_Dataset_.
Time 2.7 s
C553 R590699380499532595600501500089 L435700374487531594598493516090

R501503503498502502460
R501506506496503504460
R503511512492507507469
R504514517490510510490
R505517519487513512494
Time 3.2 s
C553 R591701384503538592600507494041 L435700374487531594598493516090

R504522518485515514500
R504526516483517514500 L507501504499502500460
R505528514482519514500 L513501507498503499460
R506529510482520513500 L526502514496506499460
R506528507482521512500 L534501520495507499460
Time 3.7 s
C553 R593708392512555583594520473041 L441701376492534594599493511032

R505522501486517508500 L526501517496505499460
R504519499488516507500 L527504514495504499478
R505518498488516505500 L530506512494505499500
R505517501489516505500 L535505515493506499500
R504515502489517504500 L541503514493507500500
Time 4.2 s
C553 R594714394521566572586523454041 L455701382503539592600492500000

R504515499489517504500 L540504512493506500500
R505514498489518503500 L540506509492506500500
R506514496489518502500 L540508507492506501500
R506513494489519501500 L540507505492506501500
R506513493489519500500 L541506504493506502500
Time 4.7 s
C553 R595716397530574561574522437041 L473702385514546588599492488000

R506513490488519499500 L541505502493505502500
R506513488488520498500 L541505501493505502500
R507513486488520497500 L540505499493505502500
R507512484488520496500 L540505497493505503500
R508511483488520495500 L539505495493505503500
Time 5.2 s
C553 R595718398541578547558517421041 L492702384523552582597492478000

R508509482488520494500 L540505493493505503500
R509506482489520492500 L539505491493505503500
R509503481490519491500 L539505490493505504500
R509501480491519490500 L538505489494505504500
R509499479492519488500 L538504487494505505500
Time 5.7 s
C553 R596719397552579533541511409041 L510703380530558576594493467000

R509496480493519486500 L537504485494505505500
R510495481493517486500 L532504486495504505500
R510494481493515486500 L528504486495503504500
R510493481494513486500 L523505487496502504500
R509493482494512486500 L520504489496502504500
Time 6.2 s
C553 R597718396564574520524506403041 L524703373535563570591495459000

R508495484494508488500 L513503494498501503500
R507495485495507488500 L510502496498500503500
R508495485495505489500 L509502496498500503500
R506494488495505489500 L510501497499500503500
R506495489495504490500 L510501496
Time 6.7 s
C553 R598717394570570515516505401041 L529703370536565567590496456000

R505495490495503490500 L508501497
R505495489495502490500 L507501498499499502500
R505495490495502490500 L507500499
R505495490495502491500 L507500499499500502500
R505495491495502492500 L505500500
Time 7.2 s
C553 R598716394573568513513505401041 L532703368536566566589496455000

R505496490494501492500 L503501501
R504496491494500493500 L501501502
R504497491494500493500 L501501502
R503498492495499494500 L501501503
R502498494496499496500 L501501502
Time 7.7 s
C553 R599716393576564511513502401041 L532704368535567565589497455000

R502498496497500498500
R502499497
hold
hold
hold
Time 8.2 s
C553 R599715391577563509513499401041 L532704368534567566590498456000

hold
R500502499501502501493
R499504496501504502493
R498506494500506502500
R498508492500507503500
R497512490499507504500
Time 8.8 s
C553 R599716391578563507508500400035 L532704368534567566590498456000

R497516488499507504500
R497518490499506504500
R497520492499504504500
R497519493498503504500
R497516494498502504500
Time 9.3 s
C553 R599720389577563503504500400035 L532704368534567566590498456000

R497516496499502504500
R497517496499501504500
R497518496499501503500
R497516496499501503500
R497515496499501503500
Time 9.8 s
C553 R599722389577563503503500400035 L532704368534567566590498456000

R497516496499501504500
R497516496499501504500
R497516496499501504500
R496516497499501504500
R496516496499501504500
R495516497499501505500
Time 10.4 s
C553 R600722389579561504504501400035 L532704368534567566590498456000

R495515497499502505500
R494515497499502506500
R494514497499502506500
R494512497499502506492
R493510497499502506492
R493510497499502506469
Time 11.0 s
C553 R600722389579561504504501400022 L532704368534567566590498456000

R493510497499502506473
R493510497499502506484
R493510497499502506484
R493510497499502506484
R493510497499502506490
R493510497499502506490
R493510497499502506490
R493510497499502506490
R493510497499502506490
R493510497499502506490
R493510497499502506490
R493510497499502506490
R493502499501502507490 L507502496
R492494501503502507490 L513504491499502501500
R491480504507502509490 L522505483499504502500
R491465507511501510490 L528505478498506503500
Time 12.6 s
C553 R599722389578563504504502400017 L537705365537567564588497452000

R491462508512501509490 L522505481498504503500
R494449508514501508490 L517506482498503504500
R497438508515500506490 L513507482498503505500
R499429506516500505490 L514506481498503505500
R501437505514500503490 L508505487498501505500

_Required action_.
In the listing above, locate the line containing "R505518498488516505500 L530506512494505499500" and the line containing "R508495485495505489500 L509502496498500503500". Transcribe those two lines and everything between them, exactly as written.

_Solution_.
R505518498488516505500 L530506512494505499500
R505517501489516505500 L535505515493506499500
R504515502489517504500 L541503514493507500500
Time 4.2 s
C553 R594714394521566572586523454041 L455701382503539592600492500000

R504515499489517504500 L540504512493506500500
R505514498489518503500 L540506509492506500500
R506514496489518502500 L540508507492506501500
R506513494489519501500 L540507505492506501500
R506513493489519500500 L541506504493506502500
Time 4.7 s
C553 R595716397530574561574522437041 L473702385514546588599492488000

R506513490488519499500 L541505502493505502500
R506513488488520498500 L541505501493505502500
R507513486488520497500 L540505499493505502500
R507512484488520496500 L540505497493505503500
R508511483488520495500 L539505495493505503500
Time 5.2 s
C553 R595718398541578547558517421041 L492702384523552582597492478000

R508509482488520494500 L540505493493505503500
R509506482489520492500 L539505491493505503500
R509503481490519491500 L539505490493505504500
R509501480491519490500 L538505489494505504500
R509499479492519488500 L538504487494505505500
Time 5.7 s
C553 R596719397552579533541511409041 L510703380530558576594493467000

R509496480493519486500 L537504485494505505500
R510495481493517486500 L532504486495504505500
R510494481493515486500 L528504486495503504500
R510493481494513486500 L523505487496502504500
R509493482494512486500 L520504489496502504500
Time 6.2 s
C553 R597718396564574520524506403041 L524703373535563570591495459000

R508495484494508488500 L513503494498501503500
R507495485495507488500 L510502496498500503500
R508495485495505489500 L509502496498500503500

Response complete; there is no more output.